Adcoms describe lengthy discussions and even arguments about who gets in. When there are two or three or four times as many qualified (by raw numbers) applicants as there are seats, it can surely appear random to us!
I think the moral to this story is wait and see the hand your dealt. It’s neigh unto impossible to predict results. Above all apply to matches and safeties!

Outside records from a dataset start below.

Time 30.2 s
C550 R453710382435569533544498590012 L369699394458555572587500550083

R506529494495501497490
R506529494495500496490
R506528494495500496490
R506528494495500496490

When my D was applying to engineering schools she applied to Purdue, U of Kentucky (both OOS) and Case Western and accepted at all of them (rejected at NU and waitlisted at WashU, neither a surpirse). The University of Toledo was her safety. Surprisingly, Case and Purdue were affordable because of scholarships and financial aid. Several of her friends who applied to Purdue received little or no FA or scholarships from Purdue. Kentucky, the school we thought might give her the most scholarships offered $3500 and the rest in loans. We spent a few obligatory moments fomenting against UK but we got over that pretty quickly. She had pretty accepted the idea that she was going to attend Toledo. She’ll graduate from Purdue this May. There does seem to be an arbitrariness to both admissions and financial aid.
Decisions aren’t randomly made by individual schools. Many many many applicants apply and, as posts on CC demonstrate, seemingly identical applicants receive different decisions. What appears random to applicants and their families is not random to schools. Flipping quarters seems as good as chance me. The applicants did nothing wrong if rejected and nothing deliberately right if accepted. Don’t waste your time on this, please.
Essay and recommendations. Possibly interviews if they did them. Sometimes a “secondary” EC catches an admissions officer’s eye. Maybe one had more typos in a portion of the app than the other.